Paru dans Next, de Libération en hommage à Claude Durand

Par Mahi Binebine

Une mère qui murmure dans un coin «mon enfant est mort» a beaucoup plus de force qu’une autre qui se griffe le visage en hurlant dans les rues la disparition de sa progéniture. Tel était le genre de conseils que prodiguait Claude Durand à la jeune pousse que j’étais il y a vingt-cinq ans lorsqu’il accepta de publier mon premier roman aux éditions Stock.

Etre lu, l’encre à peine sèche, par Claude Durand avait de quoi vous donner des frissons. Moi qui exécrais les examens, j’ai finalement choisi un métier où je n’ai cessé d’en passer. A chaque roman, j’attendais le verdict. Je rêvais du moment où Claude viendrait me taper sur l’épaule et me dire «c’est bien, tu as fait du bon travail !».

Des conseils, toujours des conseils, des voies à suivre, des personnages (a priori auxiliaires) à développer, à nourrir jusqu’à en faire des piliers du récit. Resserrer, faire l’économie des mots, corser la dimension narrative, bannir les fioritures, se méfier comme du diable du pathos. Et surtout, surtout ne pas tricher, ça s’entend. Il n’imposait rien, il suggérait à mi-voix. Parfois, il lui arrivait de froncer les sourcils, il brandissait alors une paire de ciseaux et châtrait sans pitié les passages où l’auteur se fait plaisir quand l’objet de sa narration ne servait pas le texte.
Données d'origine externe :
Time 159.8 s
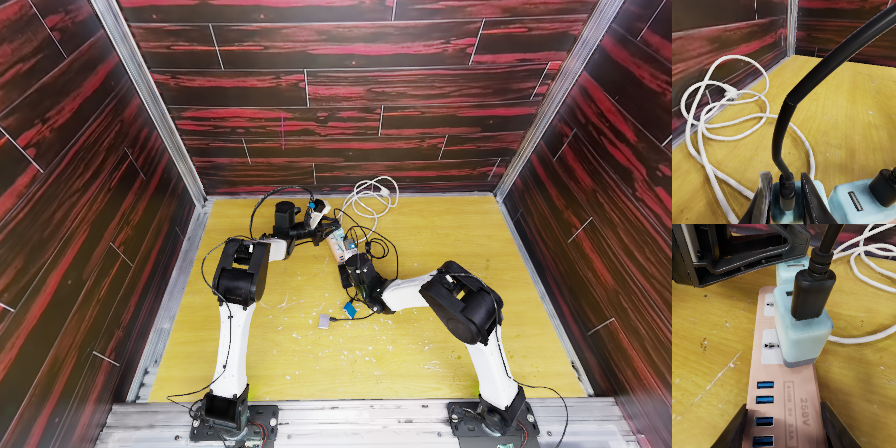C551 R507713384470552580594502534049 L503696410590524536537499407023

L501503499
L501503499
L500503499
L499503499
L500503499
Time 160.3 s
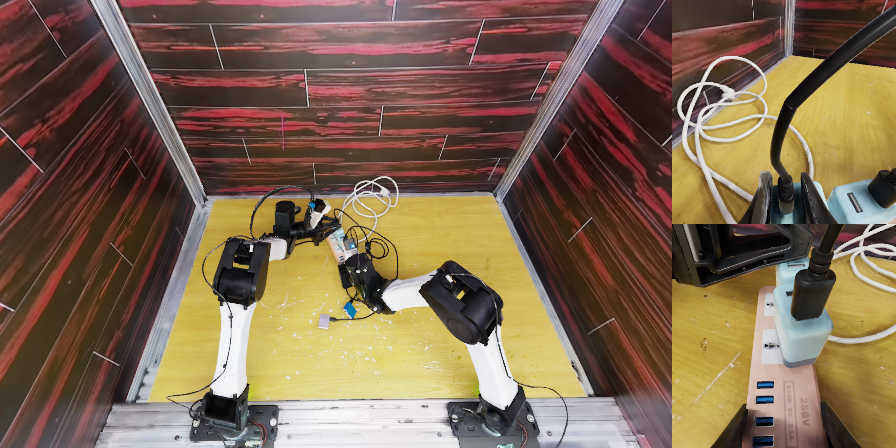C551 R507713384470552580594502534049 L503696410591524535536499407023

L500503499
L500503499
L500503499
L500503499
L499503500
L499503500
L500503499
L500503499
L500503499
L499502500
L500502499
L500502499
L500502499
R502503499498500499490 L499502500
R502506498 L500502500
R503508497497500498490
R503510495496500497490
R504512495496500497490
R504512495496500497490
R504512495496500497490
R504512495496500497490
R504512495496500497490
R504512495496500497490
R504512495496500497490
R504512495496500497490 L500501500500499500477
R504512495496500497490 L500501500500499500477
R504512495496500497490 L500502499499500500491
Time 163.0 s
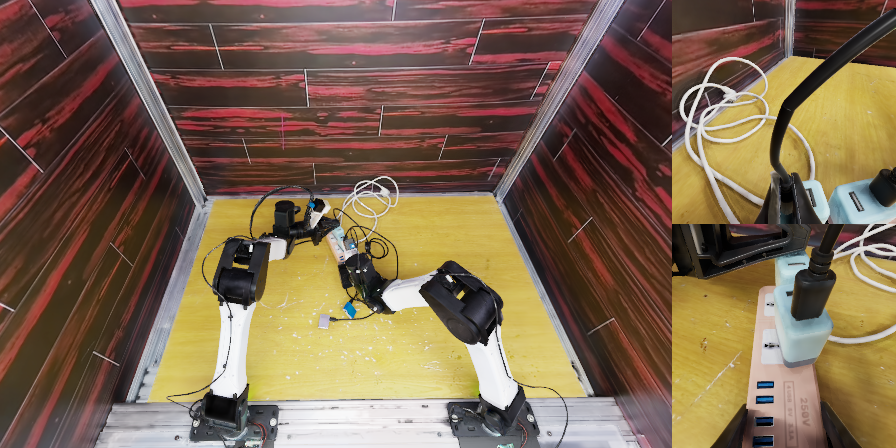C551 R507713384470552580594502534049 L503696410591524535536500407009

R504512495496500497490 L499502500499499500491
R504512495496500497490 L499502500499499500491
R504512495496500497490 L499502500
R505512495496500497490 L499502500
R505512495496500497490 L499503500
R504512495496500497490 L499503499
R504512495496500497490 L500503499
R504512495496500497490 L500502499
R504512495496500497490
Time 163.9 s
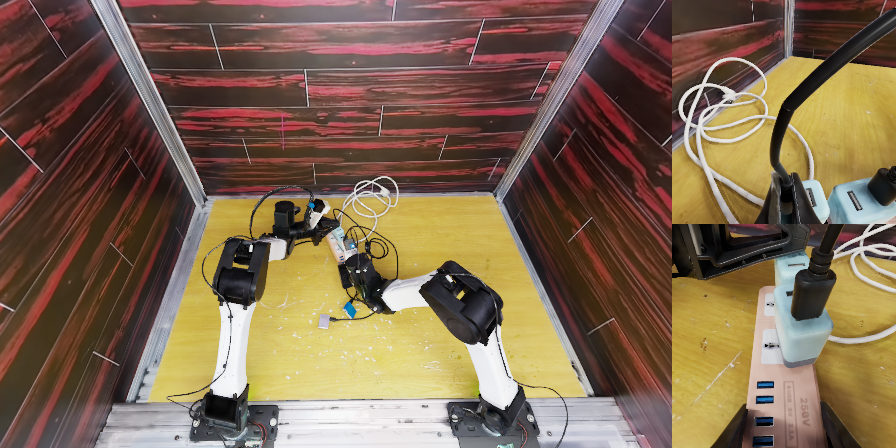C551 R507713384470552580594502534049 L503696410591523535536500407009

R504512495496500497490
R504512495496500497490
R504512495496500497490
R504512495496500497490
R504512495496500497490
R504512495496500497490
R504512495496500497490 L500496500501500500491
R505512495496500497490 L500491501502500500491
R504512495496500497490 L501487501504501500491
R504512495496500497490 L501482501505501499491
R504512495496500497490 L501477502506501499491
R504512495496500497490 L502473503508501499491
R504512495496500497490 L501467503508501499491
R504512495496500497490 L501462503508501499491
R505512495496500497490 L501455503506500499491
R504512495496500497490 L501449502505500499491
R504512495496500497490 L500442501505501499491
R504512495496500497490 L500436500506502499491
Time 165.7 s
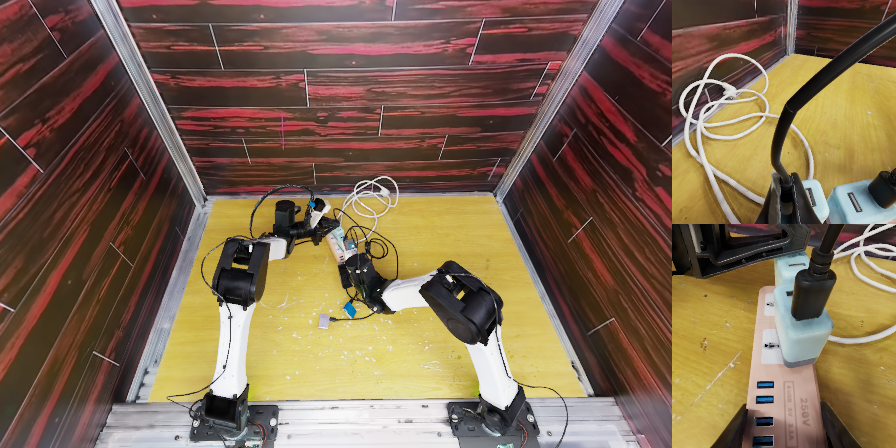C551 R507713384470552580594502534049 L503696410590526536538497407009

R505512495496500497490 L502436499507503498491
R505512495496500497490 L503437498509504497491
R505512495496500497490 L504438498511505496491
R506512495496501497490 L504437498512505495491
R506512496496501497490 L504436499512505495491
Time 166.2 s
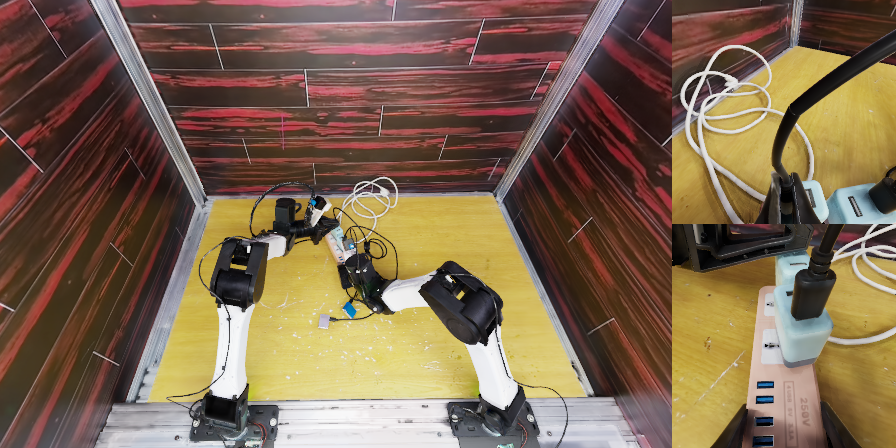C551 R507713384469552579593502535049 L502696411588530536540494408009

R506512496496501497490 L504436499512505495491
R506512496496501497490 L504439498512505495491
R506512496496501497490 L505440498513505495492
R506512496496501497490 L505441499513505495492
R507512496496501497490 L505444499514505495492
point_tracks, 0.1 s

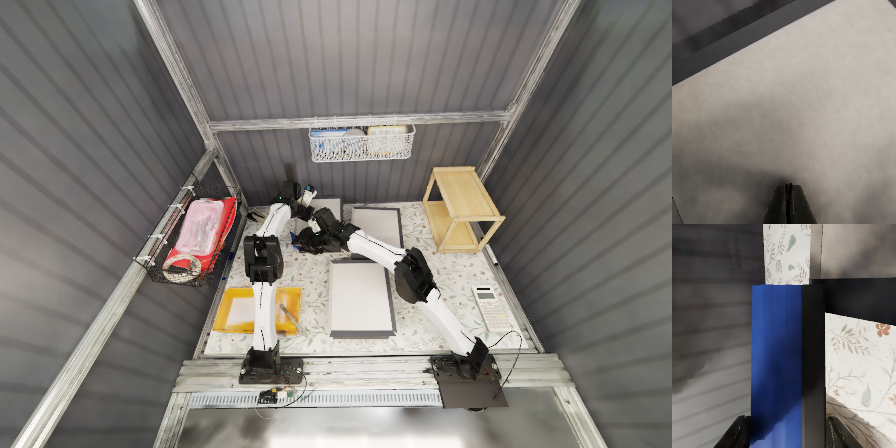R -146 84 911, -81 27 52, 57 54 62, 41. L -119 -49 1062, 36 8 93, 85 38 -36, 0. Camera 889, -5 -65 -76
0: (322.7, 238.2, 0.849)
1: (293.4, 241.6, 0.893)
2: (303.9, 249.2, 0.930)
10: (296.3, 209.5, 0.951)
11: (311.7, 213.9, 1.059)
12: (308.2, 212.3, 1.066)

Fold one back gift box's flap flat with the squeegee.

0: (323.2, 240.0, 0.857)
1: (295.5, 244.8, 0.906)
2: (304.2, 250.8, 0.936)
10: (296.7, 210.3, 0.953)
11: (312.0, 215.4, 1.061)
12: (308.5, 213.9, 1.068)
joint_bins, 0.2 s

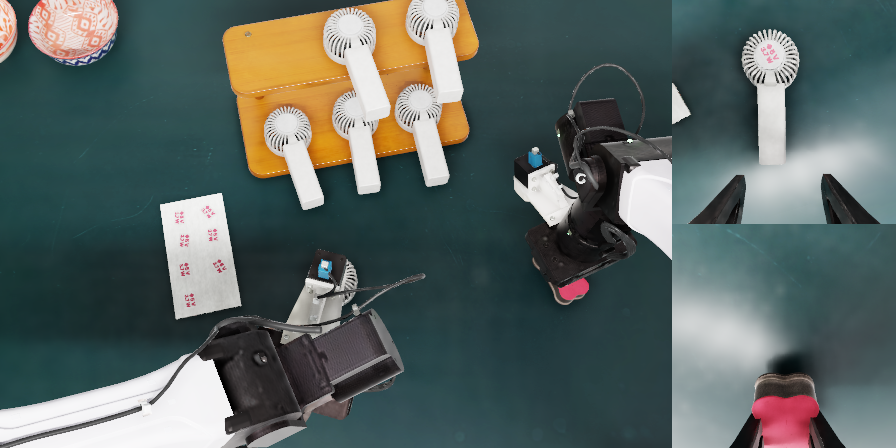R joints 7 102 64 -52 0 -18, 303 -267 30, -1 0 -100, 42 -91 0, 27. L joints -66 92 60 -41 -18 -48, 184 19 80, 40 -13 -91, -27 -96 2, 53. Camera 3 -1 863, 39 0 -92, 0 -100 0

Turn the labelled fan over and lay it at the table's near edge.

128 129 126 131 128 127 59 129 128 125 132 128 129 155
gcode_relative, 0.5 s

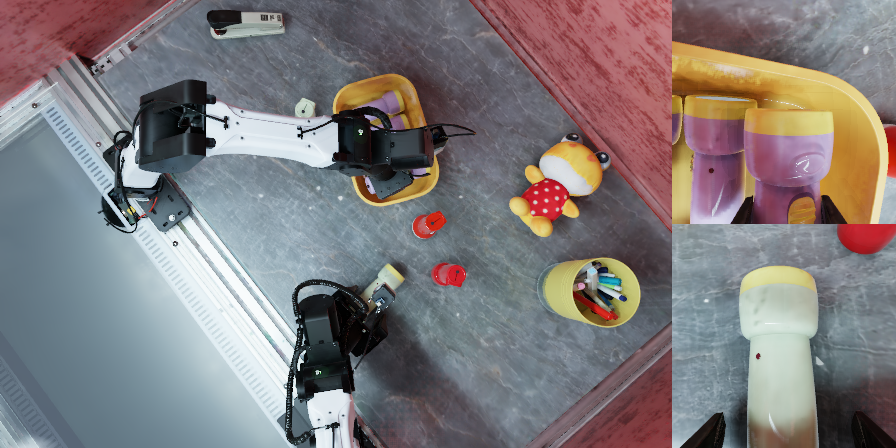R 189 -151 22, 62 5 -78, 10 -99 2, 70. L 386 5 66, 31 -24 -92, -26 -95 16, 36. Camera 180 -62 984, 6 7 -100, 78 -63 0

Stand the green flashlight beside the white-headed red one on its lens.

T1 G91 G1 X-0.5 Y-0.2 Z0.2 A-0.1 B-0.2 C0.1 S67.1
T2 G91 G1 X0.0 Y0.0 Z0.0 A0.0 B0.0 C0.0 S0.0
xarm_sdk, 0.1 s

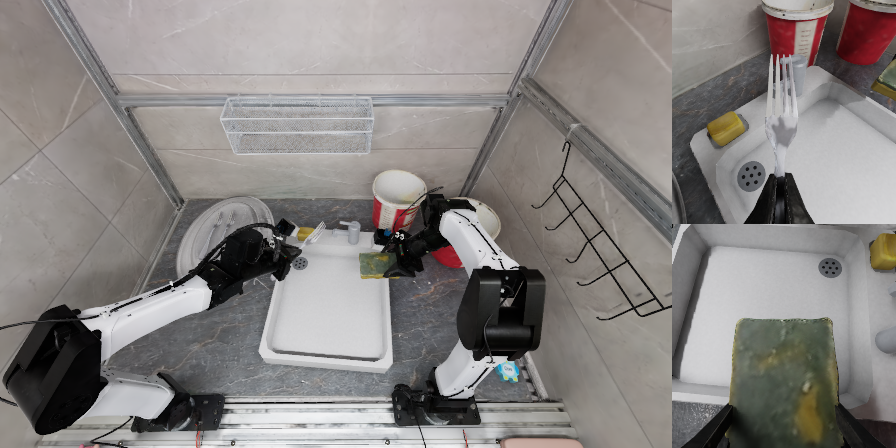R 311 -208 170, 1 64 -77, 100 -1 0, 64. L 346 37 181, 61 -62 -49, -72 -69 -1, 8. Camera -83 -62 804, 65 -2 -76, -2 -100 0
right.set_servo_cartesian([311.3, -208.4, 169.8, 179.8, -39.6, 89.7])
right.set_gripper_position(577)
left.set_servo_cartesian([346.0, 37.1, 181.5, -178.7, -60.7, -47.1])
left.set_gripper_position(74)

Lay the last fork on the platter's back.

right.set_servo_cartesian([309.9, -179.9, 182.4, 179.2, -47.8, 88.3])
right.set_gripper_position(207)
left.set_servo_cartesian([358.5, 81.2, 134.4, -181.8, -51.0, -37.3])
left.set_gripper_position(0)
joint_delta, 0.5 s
En vérité, on n’invente rien, on ne fait que traduire ce que le vulgum pecus a toujours ressenti, sans pouvoir le formuler. Gare aux chevilles qui font de l’écrivain une divinité. Modeste. Soyez modeste !

Dix livres plus tard (dont sept avec lui), me voilà ressassant ses paroles que je buvais naguère comme celle d’Evangiles, ou du Coran, c’est selon.

Je ne suis pas ce qu’on appelle un auteur à succès. Je ne fais pas de vente record en librairie, de quoi décourager plus d’un éditeur. Jamais Claude ne m’a reproché mes modestes scores. Il ne faisait pas dans l’épicerie. Mieux, je crois qu’au fond de lui-même, il me souhaitait le succès le plus tard possible.

Comme beaucoup d’autres écrivains, j’ai eu l’insigne privilège de croiser le chemin de cet homme, celui de sentir ses ailes de géant entourer mes doutes, mes errances, mes peurs. Claude est mort, voyez, je le dis tout doucement, sans cris, sans rien. Claude est mort et je me sens orphelin.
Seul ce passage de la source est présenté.